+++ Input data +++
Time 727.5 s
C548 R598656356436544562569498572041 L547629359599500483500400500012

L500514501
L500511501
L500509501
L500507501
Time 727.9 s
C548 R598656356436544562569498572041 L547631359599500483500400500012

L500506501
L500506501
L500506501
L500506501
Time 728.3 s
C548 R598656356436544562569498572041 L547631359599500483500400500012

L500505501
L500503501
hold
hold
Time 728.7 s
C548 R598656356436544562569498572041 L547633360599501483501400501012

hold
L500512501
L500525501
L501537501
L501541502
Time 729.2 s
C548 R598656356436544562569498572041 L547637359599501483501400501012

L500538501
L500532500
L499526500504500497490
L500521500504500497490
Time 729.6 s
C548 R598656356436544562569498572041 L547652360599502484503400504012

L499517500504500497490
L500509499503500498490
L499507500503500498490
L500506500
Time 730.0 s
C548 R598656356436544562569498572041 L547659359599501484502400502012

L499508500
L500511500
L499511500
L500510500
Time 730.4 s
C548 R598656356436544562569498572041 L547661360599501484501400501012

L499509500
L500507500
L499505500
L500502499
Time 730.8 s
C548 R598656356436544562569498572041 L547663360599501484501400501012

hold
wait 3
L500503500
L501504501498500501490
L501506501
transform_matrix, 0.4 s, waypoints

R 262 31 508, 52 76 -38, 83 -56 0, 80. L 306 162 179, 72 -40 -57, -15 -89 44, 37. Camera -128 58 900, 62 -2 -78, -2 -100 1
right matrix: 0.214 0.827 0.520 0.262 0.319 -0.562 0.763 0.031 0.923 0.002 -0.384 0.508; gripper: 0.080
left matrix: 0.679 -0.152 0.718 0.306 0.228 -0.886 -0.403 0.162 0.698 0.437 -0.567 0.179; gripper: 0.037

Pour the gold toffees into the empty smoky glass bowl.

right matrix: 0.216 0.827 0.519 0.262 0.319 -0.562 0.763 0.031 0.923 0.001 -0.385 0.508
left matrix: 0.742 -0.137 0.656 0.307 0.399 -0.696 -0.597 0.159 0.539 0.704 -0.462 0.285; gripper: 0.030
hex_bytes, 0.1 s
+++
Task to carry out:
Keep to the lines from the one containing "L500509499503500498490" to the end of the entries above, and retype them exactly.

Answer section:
L500509499503500498490
L499507500503500498490
L500506500
Time 730.0 s
C548 R598656356436544562569498572041 L547659359599501484502400502012

L499508500
L500511500
L499511500
L500510500
Time 730.4 s
C548 R598656356436544562569498572041 L547661360599501484501400501012

L499509500
L500507500
L499505500
L500502499
Time 730.8 s
C548 R598656356436544562569498572041 L547663360599501484501400501012

hold
wait 3
L500503500
L501504501498500501490
L501506501
transform_matrix, 0.4 s, waypoints

R 262 31 508, 52 76 -38, 83 -56 0, 80. L 306 162 179, 72 -40 -57, -15 -89 44, 37. Camera -128 58 900, 62 -2 -78, -2 -100 1
right matrix: 0.214 0.827 0.520 0.262 0.319 -0.562 0.763 0.031 0.923 0.002 -0.384 0.508; gripper: 0.080
left matrix: 0.679 -0.152 0.718 0.306 0.228 -0.886 -0.403 0.162 0.698 0.437 -0.567 0.179; gripper: 0.037

Pour the gold toffees into the empty smoky glass bowl.

right matrix: 0.216 0.827 0.519 0.262 0.319 -0.562 0.763 0.031 0.923 0.001 -0.385 0.508
left matrix: 0.742 -0.137 0.656 0.307 0.399 -0.696 -0.597 0.159 0.539 0.704 -0.462 0.285; gripper: 0.030
hex_bytes, 0.1 s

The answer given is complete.